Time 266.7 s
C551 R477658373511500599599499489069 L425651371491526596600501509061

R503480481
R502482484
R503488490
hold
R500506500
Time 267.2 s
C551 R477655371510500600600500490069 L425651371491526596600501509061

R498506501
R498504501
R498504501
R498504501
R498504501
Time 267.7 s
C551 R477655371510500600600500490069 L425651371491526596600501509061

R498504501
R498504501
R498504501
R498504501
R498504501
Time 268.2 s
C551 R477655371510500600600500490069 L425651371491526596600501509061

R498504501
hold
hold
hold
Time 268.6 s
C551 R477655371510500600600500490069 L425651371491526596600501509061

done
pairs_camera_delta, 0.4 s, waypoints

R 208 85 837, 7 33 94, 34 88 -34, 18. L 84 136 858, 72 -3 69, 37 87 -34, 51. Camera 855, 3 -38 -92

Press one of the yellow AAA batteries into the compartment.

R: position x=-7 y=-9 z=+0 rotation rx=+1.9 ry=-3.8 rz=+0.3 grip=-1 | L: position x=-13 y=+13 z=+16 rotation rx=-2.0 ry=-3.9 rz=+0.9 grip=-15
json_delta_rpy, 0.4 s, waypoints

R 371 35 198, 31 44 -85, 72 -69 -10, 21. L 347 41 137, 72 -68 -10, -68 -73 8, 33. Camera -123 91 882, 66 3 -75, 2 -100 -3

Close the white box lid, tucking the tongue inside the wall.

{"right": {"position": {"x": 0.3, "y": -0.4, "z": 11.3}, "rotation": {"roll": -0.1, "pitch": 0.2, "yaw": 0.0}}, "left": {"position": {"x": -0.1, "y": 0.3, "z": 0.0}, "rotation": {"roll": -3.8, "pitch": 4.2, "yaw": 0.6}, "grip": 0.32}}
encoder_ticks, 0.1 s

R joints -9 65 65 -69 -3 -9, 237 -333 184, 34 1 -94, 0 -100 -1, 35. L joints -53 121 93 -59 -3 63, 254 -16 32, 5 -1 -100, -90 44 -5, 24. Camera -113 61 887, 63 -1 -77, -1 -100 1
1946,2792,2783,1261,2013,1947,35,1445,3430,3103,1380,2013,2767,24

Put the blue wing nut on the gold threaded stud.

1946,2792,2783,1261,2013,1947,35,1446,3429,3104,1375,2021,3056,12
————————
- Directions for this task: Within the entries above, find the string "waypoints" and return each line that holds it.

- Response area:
pairs_camera_delta, 0.4 s, waypoints
json_delta_rpy, 0.4 s, waypoints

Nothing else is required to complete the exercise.